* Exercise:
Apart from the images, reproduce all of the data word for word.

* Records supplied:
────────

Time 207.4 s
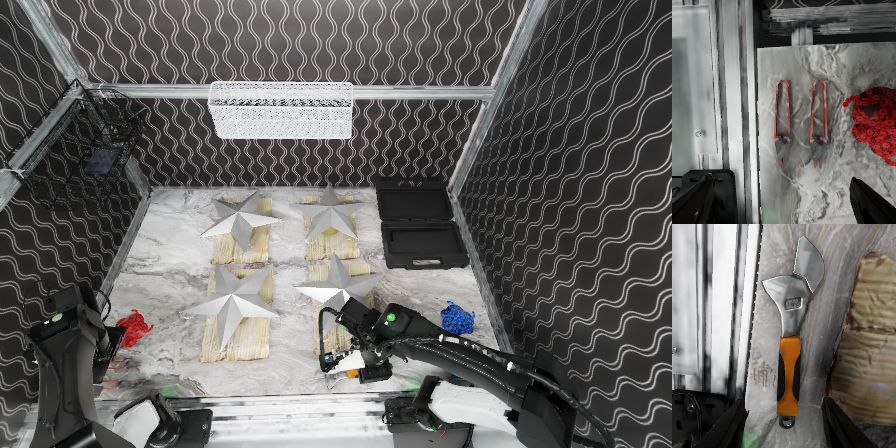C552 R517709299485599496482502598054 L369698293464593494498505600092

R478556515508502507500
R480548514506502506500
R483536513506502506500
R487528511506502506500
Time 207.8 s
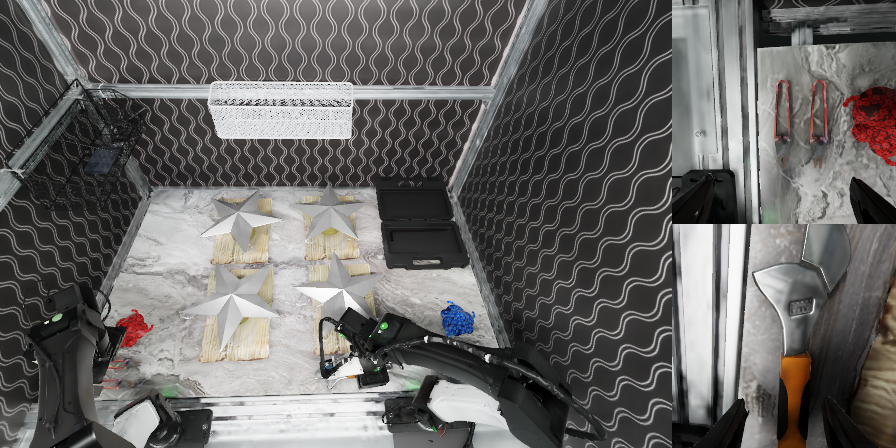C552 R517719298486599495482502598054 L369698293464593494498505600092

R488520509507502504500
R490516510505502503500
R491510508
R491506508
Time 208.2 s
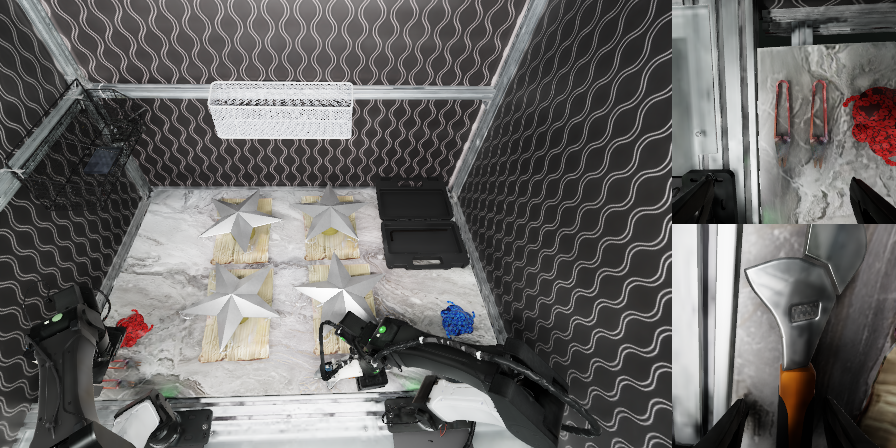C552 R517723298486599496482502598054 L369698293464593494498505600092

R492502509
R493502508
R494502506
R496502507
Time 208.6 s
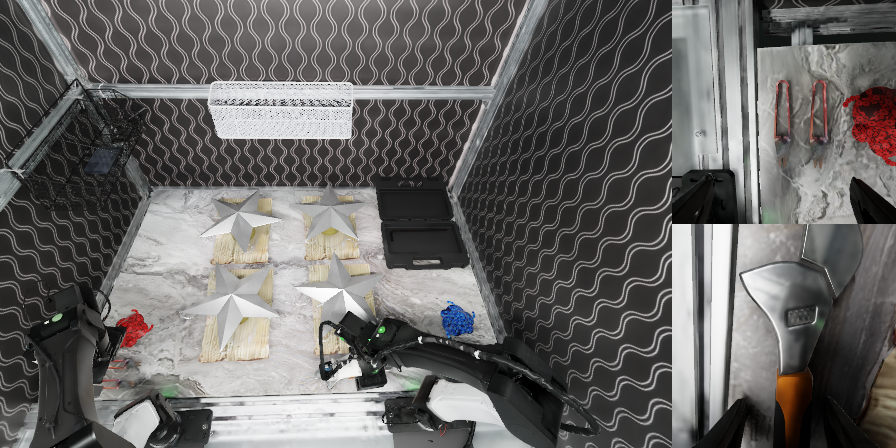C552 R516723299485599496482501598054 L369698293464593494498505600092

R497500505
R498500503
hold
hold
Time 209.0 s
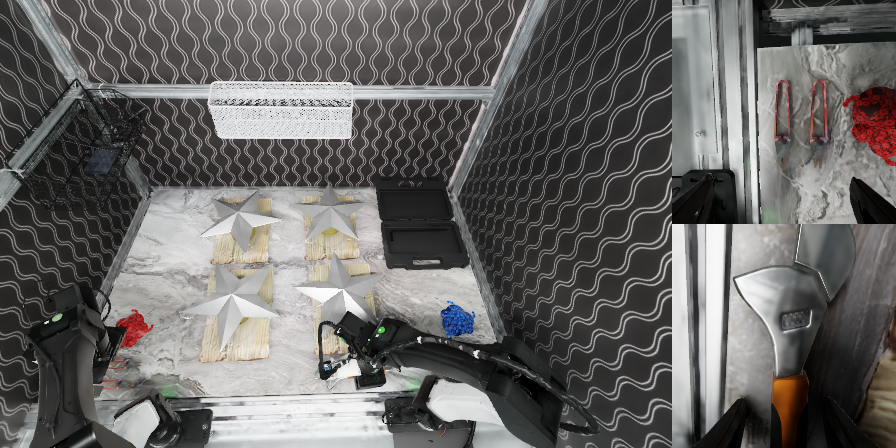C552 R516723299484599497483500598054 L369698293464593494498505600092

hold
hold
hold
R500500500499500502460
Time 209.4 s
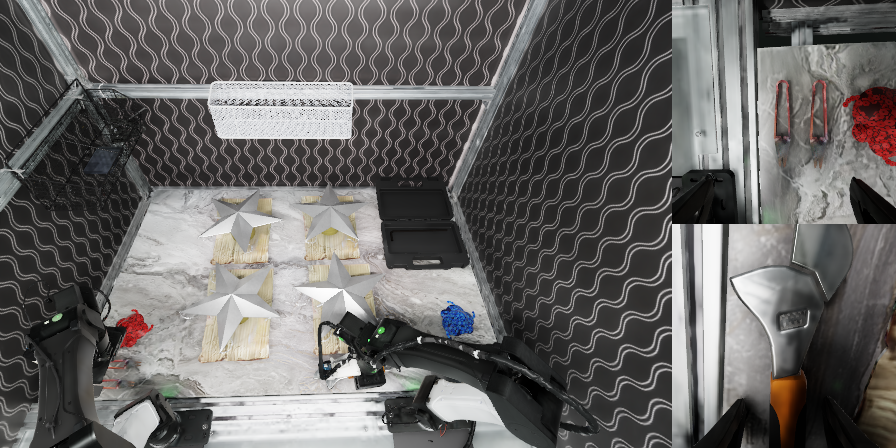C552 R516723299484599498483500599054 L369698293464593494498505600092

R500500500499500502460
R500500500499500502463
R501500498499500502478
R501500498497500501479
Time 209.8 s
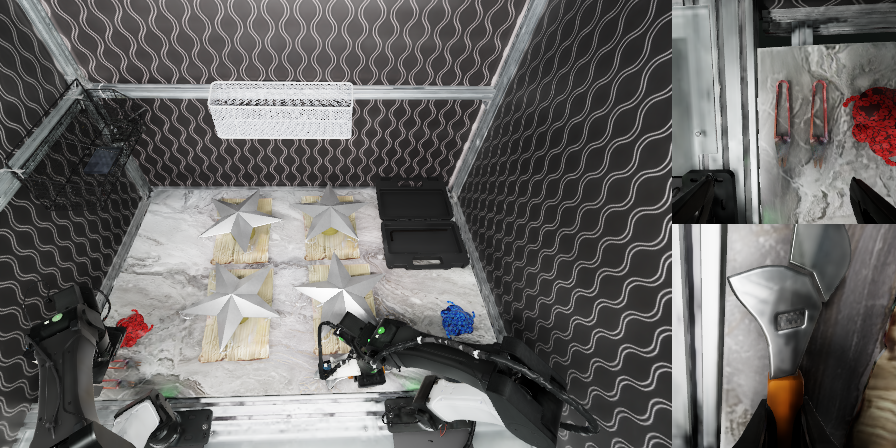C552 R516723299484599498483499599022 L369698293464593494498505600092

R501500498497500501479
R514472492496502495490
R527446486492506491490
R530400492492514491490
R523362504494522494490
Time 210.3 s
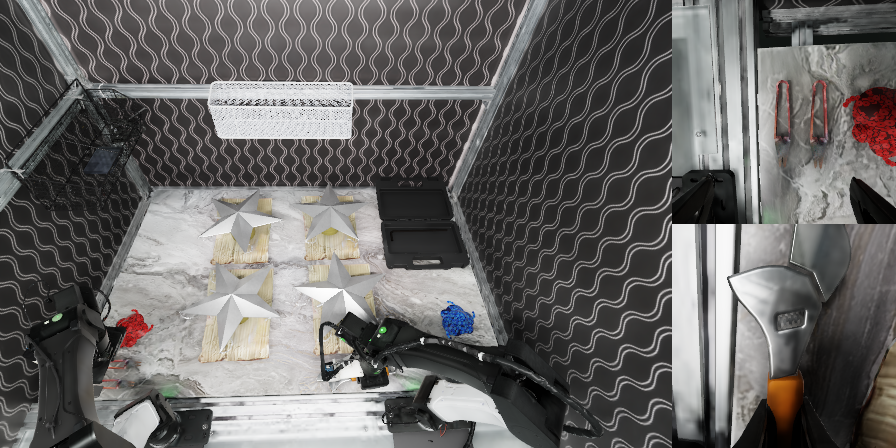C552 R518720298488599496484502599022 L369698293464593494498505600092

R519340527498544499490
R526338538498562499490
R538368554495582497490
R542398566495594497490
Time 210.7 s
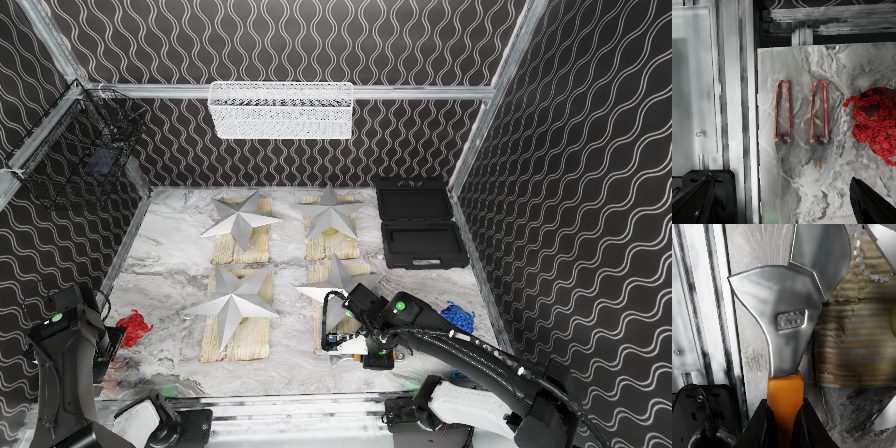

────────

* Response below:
Time 207.4 s
C552 R517709299485599496482502598054 L369698293464593494498505600092

R478556515508502507500
R480548514506502506500
R483536513506502506500
R487528511506502506500
Time 207.8 s
C552 R517719298486599495482502598054 L369698293464593494498505600092

R488520509507502504500
R490516510505502503500
R491510508
R491506508
Time 208.2 s
C552 R517723298486599496482502598054 L369698293464593494498505600092

R492502509
R493502508
R494502506
R496502507
Time 208.6 s
C552 R516723299485599496482501598054 L369698293464593494498505600092

R497500505
R498500503
hold
hold
Time 209.0 s
C552 R516723299484599497483500598054 L369698293464593494498505600092

hold
hold
hold
R500500500499500502460
Time 209.4 s
C552 R516723299484599498483500599054 L369698293464593494498505600092

R500500500499500502460
R500500500499500502463
R501500498499500502478
R501500498497500501479
Time 209.8 s
C552 R516723299484599498483499599022 L369698293464593494498505600092

R501500498497500501479
R514472492496502495490
R527446486492506491490
R530400492492514491490
R523362504494522494490
Time 210.3 s
C552 R518720298488599496484502599022 L369698293464593494498505600092

R519340527498544499490
R526338538498562499490
R538368554495582497490
R542398566495594497490
Time 210.7 s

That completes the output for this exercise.